- Mehmudpur Location in Punjab, India Mehmudpur Mehmudpur (India)
- Coordinates: 31°09′03″N 75°27′03″E﻿ / ﻿31.1508841°N 75.4508976°E
- Country: India
- State: Punjab
- District: Jalandhar
- Tehsil: Nakodar

Government
- • Type: Panchayat raj
- • Body: Gram panchayat
- Elevation: 240 m (790 ft)

Population (2011)
- • Total: 237
- Sex ratio 128/109 ♂/♀

Languages
- • Official: Punjabi
- Time zone: UTC+5:30 (IST)
- ISO 3166 code: IN-PB
- Vehicle registration: PB- 08
- Website: jalandhar.nic.in

= Mehmudpur, Nakodar =

Mehmudpur is a village in Nakodar in Jalandhar district of Punjab State, India.

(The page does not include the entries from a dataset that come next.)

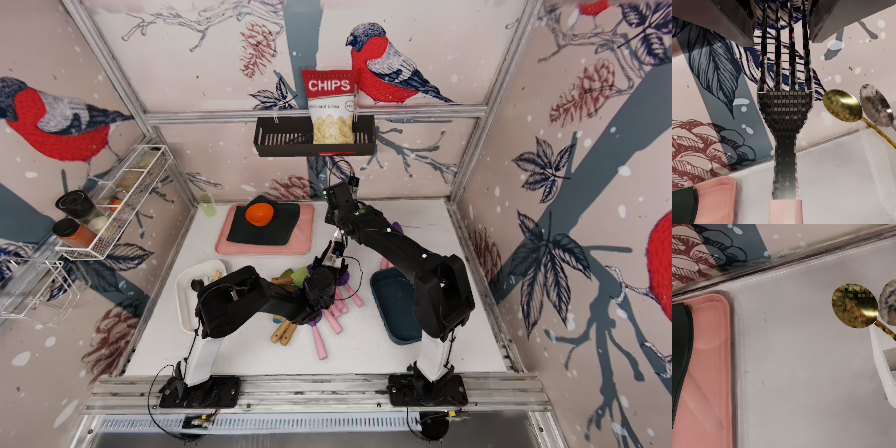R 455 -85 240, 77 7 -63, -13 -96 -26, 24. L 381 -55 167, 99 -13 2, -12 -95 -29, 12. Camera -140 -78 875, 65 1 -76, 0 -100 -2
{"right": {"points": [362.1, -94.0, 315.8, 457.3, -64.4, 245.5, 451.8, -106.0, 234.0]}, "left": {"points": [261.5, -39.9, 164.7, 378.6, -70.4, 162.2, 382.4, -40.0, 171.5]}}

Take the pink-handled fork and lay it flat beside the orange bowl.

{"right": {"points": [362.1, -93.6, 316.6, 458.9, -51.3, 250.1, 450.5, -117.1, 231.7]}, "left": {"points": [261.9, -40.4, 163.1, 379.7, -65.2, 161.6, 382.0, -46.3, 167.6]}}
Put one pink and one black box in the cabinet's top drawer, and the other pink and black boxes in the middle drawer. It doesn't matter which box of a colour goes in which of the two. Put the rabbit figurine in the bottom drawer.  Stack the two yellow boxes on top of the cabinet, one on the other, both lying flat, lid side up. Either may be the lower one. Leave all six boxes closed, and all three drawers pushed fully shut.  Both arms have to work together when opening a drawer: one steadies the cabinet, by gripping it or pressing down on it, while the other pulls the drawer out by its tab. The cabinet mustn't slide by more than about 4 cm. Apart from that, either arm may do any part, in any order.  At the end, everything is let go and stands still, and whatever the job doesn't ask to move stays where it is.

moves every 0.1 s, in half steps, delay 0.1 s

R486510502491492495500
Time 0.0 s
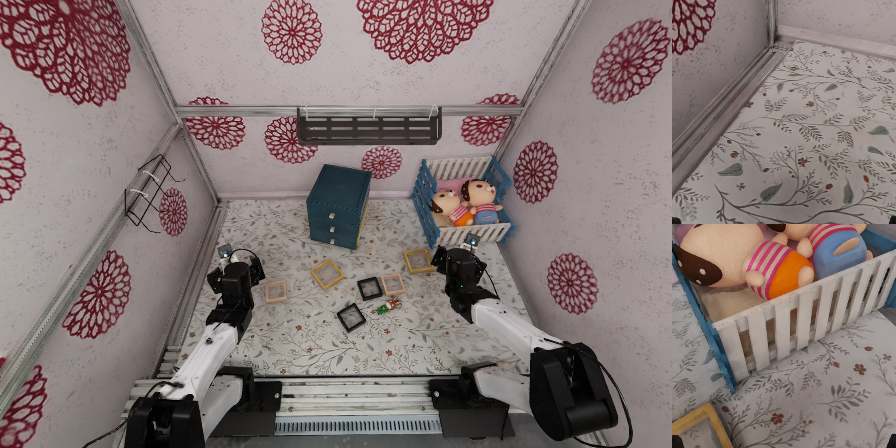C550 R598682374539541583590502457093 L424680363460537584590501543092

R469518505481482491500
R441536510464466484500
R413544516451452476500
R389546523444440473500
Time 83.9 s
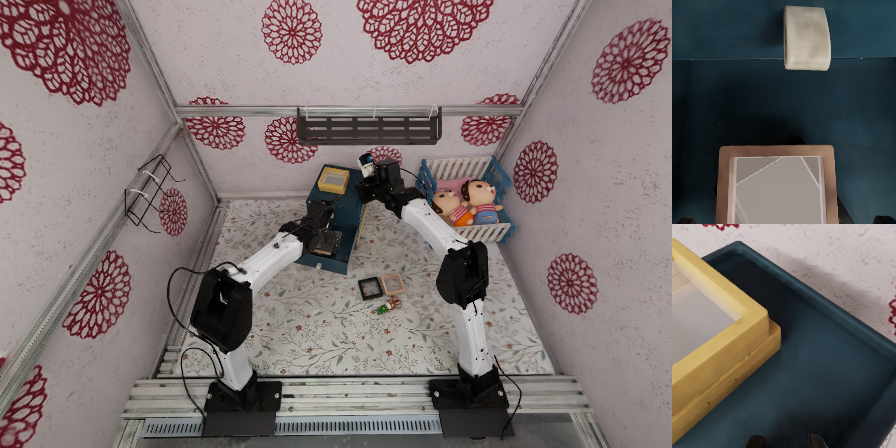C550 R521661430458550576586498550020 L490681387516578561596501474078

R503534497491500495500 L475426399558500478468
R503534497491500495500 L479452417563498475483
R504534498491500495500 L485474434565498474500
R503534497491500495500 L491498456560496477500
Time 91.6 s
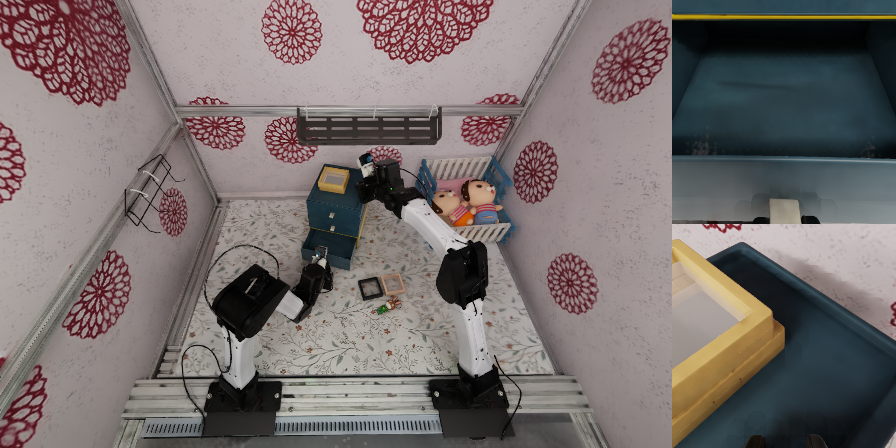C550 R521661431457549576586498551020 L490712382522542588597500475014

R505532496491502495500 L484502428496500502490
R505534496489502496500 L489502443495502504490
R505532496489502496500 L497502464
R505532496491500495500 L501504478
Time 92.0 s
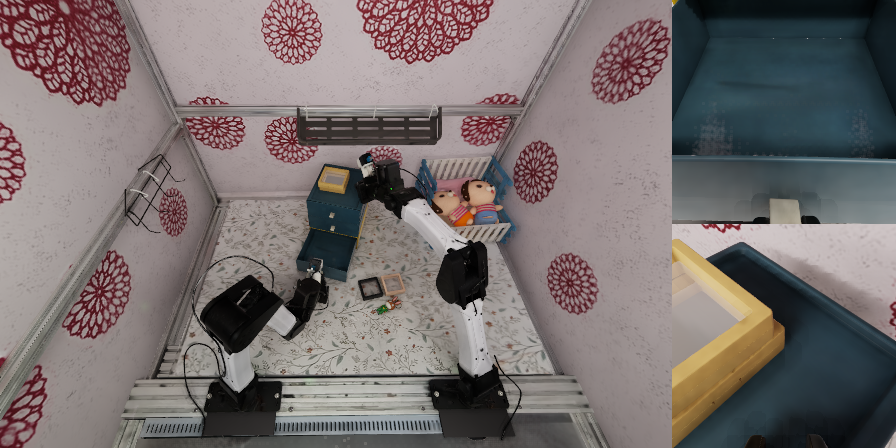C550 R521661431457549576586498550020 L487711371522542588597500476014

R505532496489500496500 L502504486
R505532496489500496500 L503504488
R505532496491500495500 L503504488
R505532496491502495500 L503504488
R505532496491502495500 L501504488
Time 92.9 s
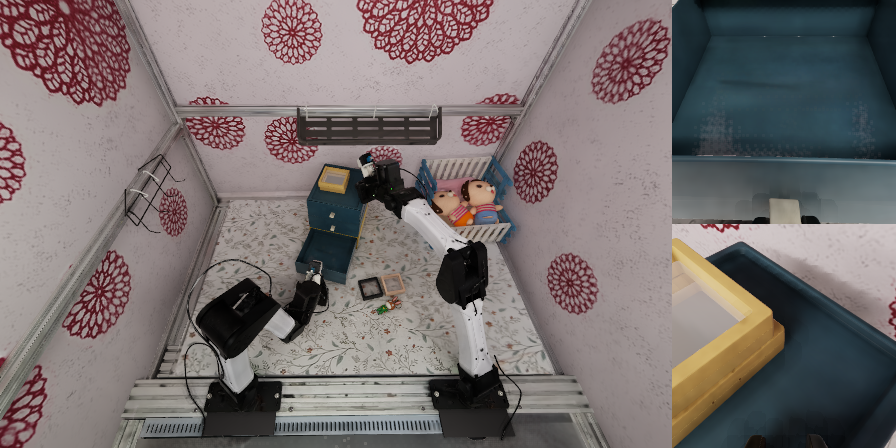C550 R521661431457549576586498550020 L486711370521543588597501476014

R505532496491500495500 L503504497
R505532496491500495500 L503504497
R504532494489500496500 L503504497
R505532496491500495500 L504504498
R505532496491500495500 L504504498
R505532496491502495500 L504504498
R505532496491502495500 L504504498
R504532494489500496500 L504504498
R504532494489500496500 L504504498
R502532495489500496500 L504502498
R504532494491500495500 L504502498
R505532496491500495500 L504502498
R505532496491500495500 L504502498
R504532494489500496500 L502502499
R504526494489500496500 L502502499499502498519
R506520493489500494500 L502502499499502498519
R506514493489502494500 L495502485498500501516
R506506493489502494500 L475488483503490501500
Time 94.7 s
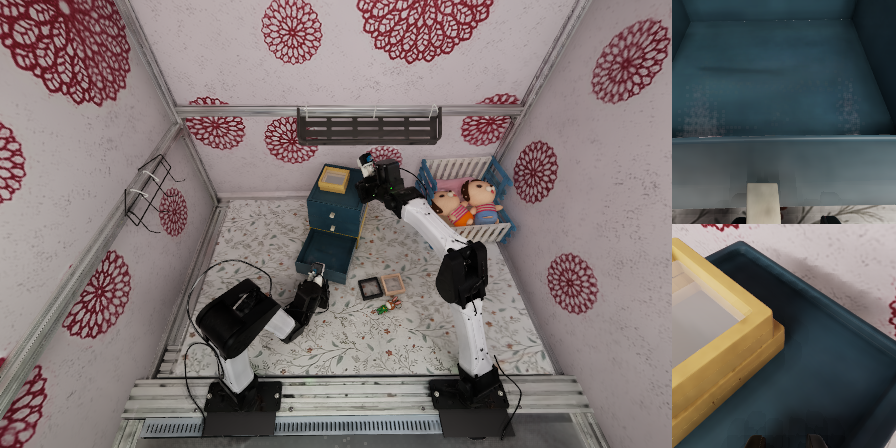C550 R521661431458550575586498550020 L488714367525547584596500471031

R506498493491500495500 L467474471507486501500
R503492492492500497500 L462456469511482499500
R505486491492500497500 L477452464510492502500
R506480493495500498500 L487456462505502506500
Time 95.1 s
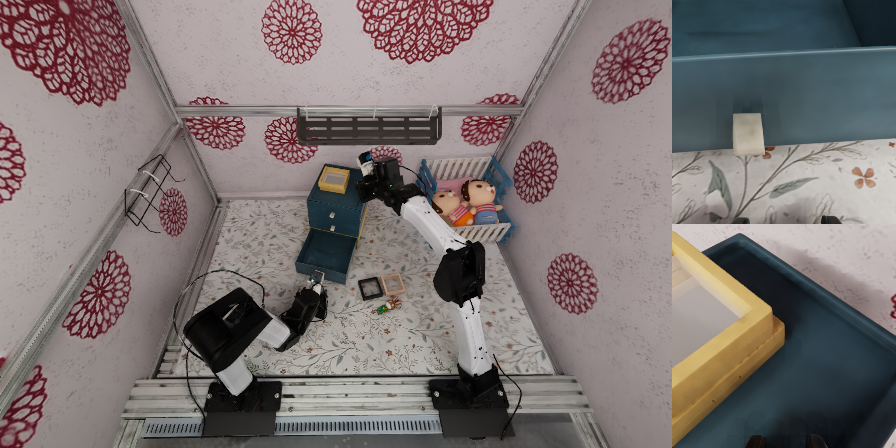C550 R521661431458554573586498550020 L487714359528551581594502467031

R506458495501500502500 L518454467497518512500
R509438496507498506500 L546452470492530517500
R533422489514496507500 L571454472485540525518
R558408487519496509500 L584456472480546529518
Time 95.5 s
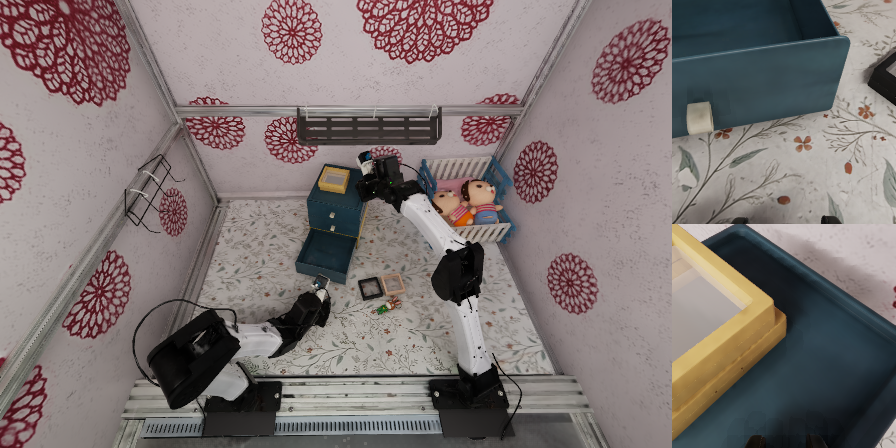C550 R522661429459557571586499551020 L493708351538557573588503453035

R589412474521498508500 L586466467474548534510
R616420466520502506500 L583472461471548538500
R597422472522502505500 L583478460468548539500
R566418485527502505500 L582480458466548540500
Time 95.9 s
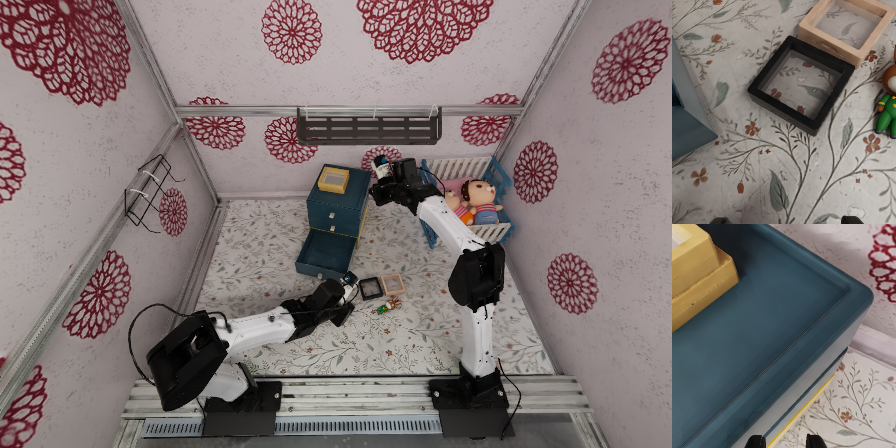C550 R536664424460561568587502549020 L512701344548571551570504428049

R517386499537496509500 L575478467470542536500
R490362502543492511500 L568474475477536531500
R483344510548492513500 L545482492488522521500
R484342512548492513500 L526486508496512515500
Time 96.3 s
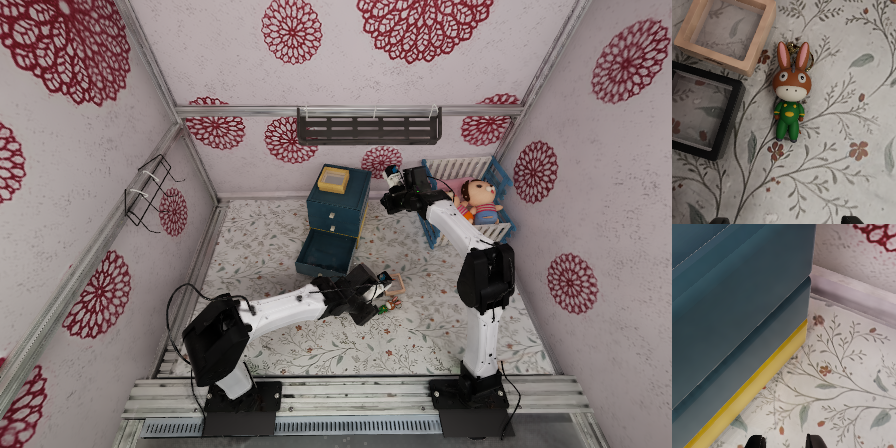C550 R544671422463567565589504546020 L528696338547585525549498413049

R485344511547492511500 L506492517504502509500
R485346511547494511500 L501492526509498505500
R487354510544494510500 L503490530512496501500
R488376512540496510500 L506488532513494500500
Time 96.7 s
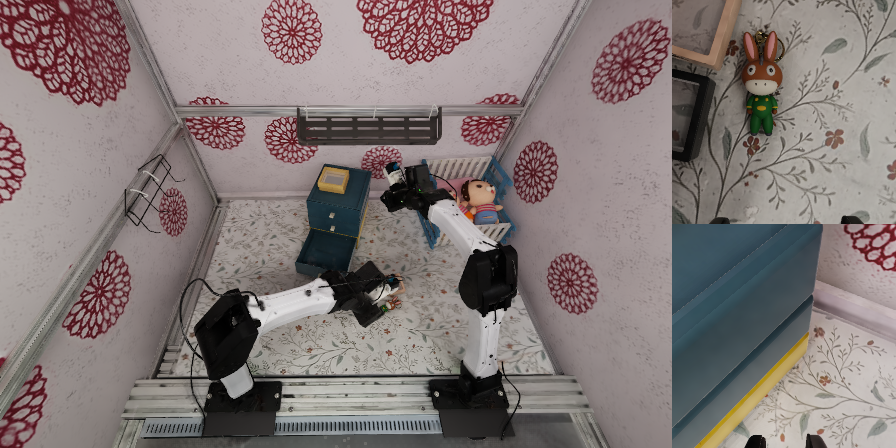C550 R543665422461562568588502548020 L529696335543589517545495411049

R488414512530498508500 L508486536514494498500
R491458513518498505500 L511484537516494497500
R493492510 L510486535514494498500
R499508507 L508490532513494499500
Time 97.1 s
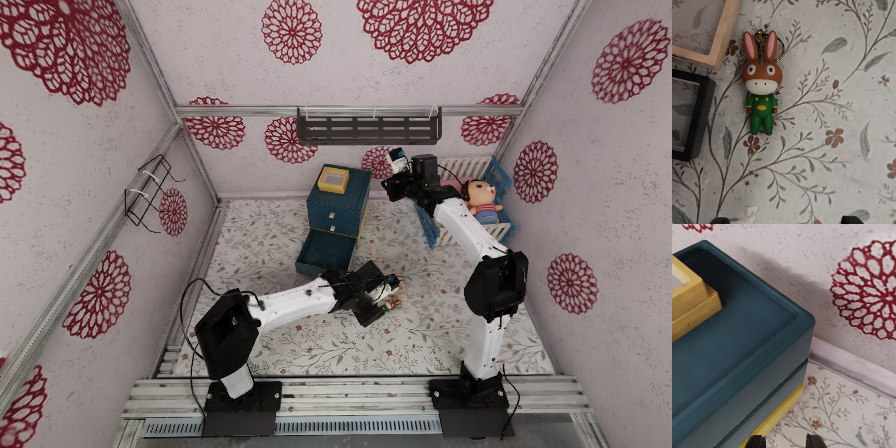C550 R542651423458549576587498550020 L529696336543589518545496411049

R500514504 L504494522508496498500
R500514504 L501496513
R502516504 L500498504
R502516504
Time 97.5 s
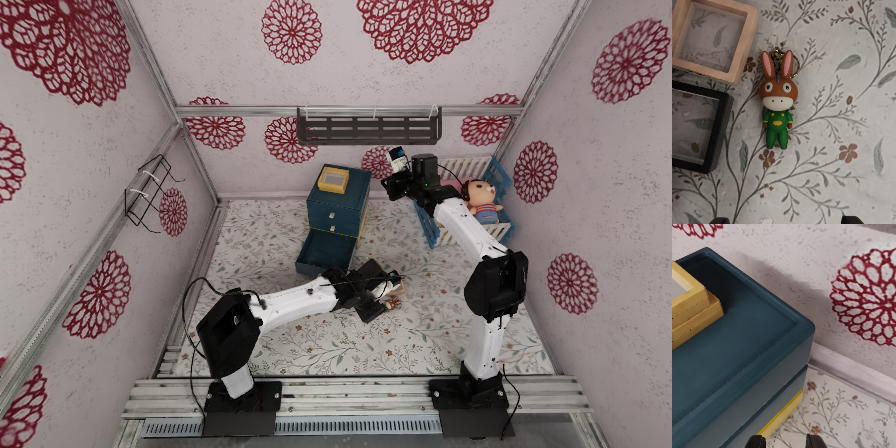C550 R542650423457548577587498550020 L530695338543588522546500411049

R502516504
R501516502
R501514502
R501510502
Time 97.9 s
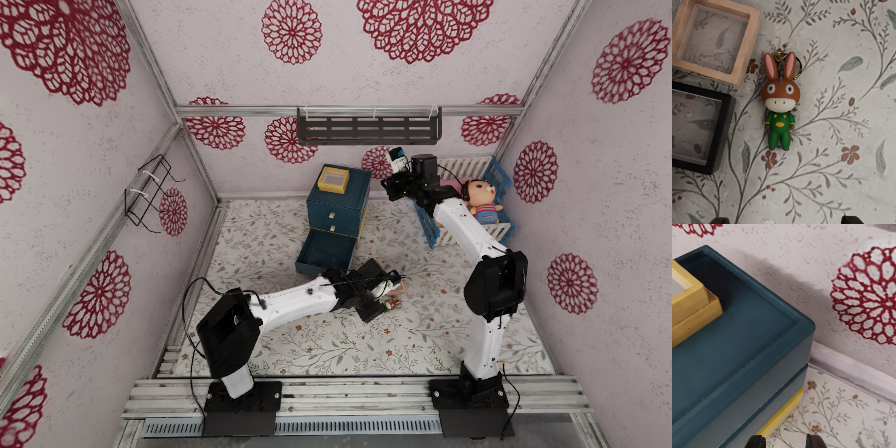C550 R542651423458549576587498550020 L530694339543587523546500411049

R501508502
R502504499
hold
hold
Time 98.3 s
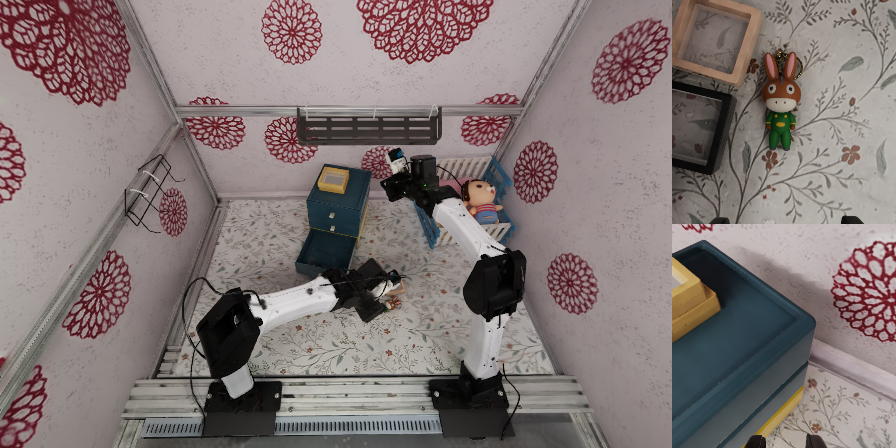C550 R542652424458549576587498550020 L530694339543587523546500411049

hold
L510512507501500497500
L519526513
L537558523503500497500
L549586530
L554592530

It is located 4.5 km from Nakodar, 32.5 km from Kapurthala, 25.8 km from district headquarter Jalandhar and 159 km from state capital Chandigarh. The village is administrated by a sarpanch who is an elected representative of village as per Panchayati raj (India).

== Transport ==
Nakodar railway station is the nearest train station. The village is 59 km away from domestic airport in Ludhiana and the nearest international airport is located in Chandigarh also Sri Guru Ram Dass Jee International Airport is the second nearest airport which is 113 km away in Amritsar.